A way to avoid the error without mentioning the internal variable loc is to define the initial states (nodes) of the transition system to be any state (node) of the transition system, as follows

disc_dynamics.ts.states.initial.add_from(disc_dynamics.ts.states)

ctrl = tlp.synth.synthesize(
    spec, sys=disc_dynamics.ts, ignore_sys_init=False)

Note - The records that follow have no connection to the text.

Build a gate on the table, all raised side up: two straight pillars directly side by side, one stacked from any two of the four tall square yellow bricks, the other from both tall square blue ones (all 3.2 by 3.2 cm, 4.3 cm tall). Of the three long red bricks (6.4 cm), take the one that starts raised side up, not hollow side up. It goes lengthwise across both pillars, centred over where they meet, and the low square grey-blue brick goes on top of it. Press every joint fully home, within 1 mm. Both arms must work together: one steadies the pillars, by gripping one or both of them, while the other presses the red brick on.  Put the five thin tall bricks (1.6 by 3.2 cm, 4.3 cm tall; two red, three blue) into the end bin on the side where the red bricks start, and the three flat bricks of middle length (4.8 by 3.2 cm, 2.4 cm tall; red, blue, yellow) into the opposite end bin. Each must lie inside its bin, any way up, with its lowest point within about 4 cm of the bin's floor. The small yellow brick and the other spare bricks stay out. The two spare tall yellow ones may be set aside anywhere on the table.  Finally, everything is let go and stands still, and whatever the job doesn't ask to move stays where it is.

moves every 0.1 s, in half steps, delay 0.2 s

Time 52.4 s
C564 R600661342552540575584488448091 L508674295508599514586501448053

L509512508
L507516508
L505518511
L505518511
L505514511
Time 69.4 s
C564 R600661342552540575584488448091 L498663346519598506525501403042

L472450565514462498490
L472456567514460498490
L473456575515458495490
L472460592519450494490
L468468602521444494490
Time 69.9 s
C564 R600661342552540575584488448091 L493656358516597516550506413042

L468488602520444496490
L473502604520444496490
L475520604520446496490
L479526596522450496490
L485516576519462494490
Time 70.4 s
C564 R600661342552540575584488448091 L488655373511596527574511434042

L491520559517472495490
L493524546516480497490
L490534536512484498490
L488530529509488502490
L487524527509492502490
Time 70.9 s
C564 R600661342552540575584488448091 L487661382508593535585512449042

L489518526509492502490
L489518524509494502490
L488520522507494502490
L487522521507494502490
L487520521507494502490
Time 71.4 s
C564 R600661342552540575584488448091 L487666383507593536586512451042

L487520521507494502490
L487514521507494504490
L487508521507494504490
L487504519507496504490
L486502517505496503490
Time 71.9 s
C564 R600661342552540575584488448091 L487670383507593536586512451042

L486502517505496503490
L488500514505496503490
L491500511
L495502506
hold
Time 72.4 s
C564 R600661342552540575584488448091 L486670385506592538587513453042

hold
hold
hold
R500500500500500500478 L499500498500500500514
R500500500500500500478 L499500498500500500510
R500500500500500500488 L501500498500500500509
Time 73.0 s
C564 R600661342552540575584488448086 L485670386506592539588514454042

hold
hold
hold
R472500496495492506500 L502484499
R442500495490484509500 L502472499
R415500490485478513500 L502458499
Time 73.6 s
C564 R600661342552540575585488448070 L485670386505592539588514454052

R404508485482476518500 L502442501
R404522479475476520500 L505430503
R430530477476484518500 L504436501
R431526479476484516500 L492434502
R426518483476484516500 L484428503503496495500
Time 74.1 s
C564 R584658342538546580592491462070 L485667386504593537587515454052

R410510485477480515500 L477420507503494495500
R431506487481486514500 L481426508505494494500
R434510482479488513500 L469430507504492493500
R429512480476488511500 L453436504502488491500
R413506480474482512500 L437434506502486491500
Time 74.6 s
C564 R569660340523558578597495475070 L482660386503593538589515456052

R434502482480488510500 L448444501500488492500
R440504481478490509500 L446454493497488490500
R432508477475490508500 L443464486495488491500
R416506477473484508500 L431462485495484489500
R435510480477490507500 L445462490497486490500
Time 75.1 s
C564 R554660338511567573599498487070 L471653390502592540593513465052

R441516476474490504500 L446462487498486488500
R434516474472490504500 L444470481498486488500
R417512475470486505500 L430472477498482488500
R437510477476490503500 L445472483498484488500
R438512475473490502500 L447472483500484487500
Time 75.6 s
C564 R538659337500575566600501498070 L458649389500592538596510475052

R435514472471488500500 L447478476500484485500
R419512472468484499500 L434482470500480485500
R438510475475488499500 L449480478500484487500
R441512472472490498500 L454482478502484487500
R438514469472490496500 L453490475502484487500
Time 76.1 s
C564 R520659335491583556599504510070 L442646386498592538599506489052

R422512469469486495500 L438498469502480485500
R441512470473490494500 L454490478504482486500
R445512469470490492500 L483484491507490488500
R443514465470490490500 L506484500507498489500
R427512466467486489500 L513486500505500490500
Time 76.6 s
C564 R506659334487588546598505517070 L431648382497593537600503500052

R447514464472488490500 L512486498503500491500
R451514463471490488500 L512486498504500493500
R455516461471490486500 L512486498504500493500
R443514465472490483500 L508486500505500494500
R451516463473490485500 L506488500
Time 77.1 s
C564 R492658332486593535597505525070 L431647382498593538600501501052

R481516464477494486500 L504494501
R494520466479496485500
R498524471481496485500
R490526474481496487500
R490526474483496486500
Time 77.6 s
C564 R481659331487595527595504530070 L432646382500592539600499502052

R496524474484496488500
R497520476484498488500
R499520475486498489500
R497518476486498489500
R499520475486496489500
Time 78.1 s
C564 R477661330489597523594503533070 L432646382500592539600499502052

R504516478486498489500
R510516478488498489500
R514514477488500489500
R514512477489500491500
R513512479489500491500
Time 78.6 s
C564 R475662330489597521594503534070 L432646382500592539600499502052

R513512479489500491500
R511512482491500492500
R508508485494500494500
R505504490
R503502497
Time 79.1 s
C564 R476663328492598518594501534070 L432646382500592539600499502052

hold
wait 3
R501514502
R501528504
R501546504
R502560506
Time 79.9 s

The resulting specification is unrealizable.

[krooken]

Great! Thank you very much!

Yeah, the unrealizability of the last example is the next problem. But that is definitely not caused by TuLiP :) I think I have some hours of work ahead of me :D

[necozay]

I've recently experienced the same problem so maybe keeping this open is better. I would also expect that defining the range of a variable should be enough in order to constrain the valuations of these variables during synthesis.